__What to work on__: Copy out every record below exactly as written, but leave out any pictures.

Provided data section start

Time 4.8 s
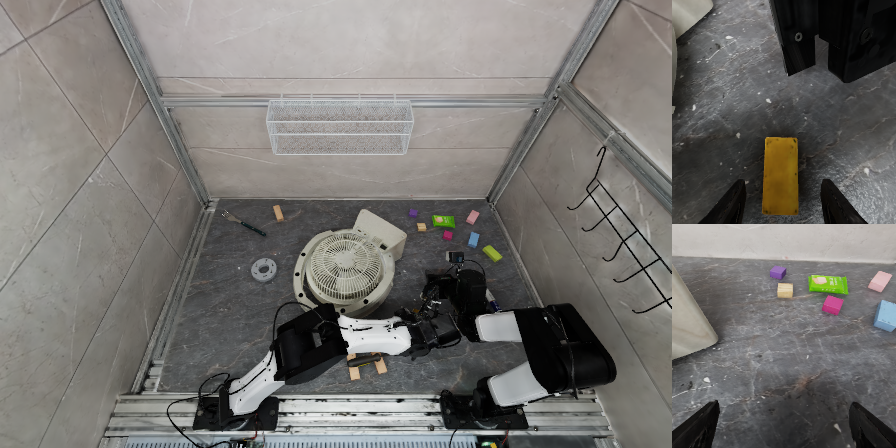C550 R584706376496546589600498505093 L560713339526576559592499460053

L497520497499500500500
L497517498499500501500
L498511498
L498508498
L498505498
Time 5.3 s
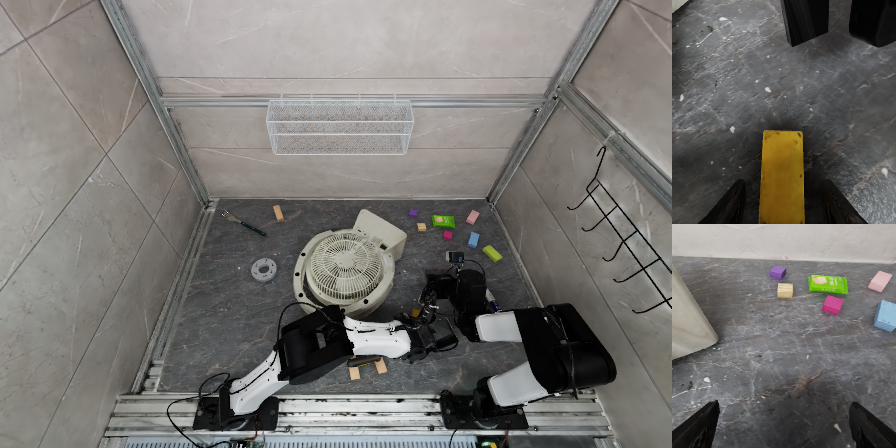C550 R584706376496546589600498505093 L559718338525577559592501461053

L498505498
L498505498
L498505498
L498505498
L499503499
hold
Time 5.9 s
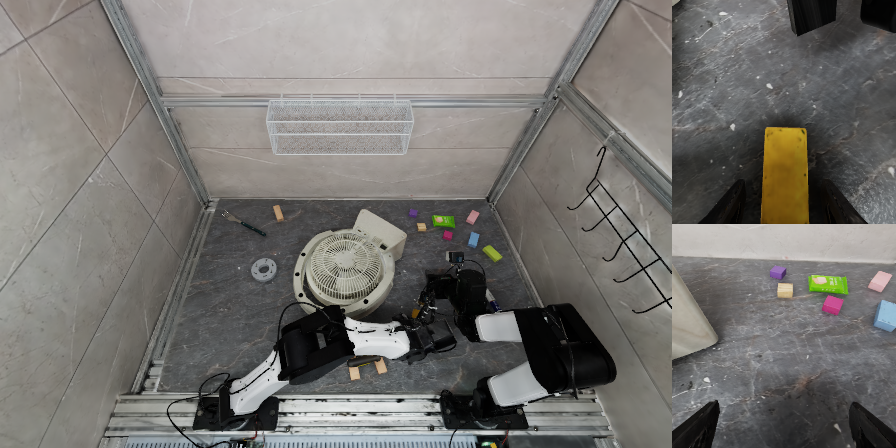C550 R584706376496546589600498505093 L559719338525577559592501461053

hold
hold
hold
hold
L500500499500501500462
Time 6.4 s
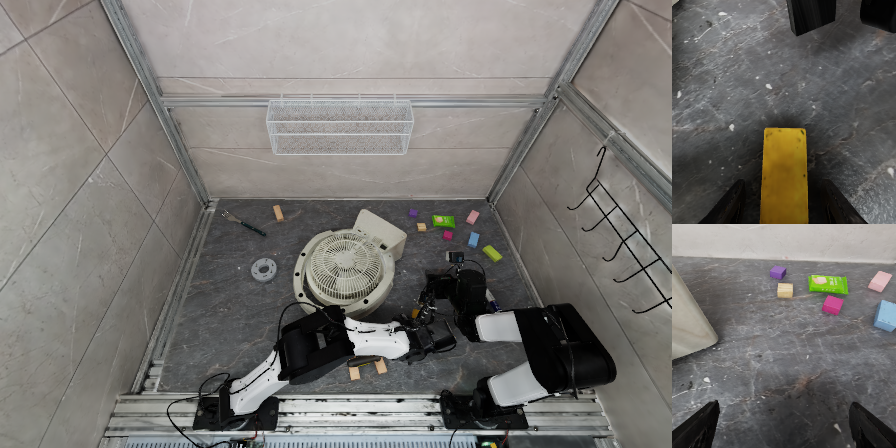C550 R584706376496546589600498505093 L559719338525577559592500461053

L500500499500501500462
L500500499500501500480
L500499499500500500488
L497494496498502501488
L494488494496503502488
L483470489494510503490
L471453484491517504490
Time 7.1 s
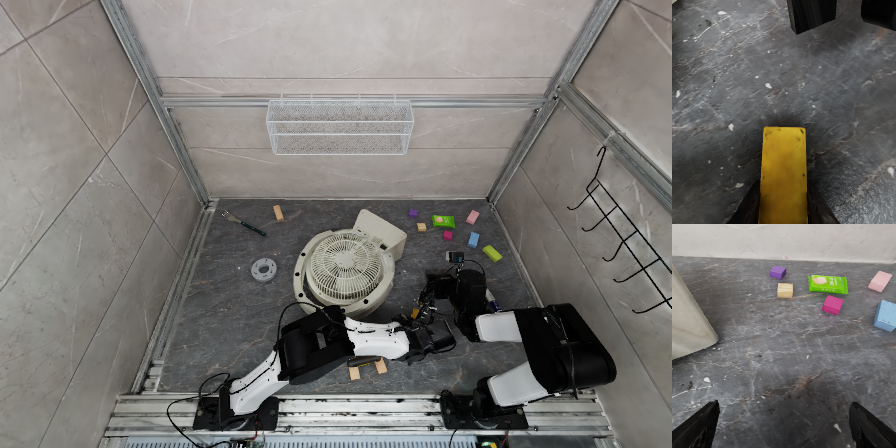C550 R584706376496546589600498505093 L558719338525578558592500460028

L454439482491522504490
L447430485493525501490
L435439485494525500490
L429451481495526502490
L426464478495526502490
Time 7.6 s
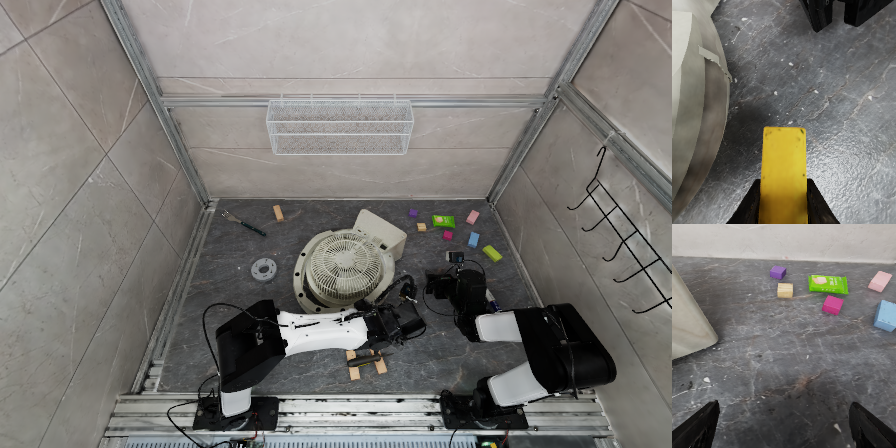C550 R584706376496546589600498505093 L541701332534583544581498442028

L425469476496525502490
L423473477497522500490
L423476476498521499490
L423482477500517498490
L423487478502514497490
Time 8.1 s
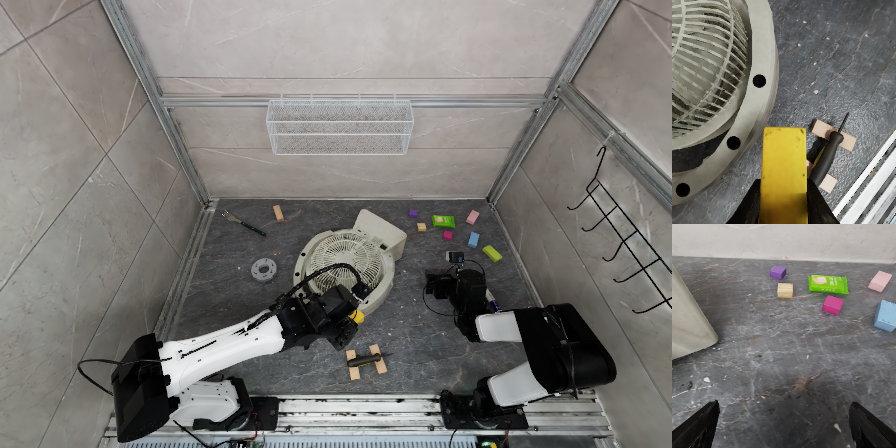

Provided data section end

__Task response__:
Time 4.8 s
C550 R584706376496546589600498505093 L560713339526576559592499460053

L497520497499500500500
L497517498499500501500
L498511498
L498508498
L498505498
Time 5.3 s
C550 R584706376496546589600498505093 L559718338525577559592501461053

L498505498
L498505498
L498505498
L498505498
L499503499
hold
Time 5.9 s
C550 R584706376496546589600498505093 L559719338525577559592501461053

hold
hold
hold
hold
L500500499500501500462
Time 6.4 s
C550 R584706376496546589600498505093 L559719338525577559592500461053

L500500499500501500462
L500500499500501500480
L500499499500500500488
L497494496498502501488
L494488494496503502488
L483470489494510503490
L471453484491517504490
Time 7.1 s
C550 R584706376496546589600498505093 L558719338525578558592500460028

L454439482491522504490
L447430485493525501490
L435439485494525500490
L429451481495526502490
L426464478495526502490
Time 7.6 s
C550 R584706376496546589600498505093 L541701332534583544581498442028

L425469476496525502490
L423473477497522500490
L423476476498521499490
L423482477500517498490
L423487478502514497490
Time 8.1 s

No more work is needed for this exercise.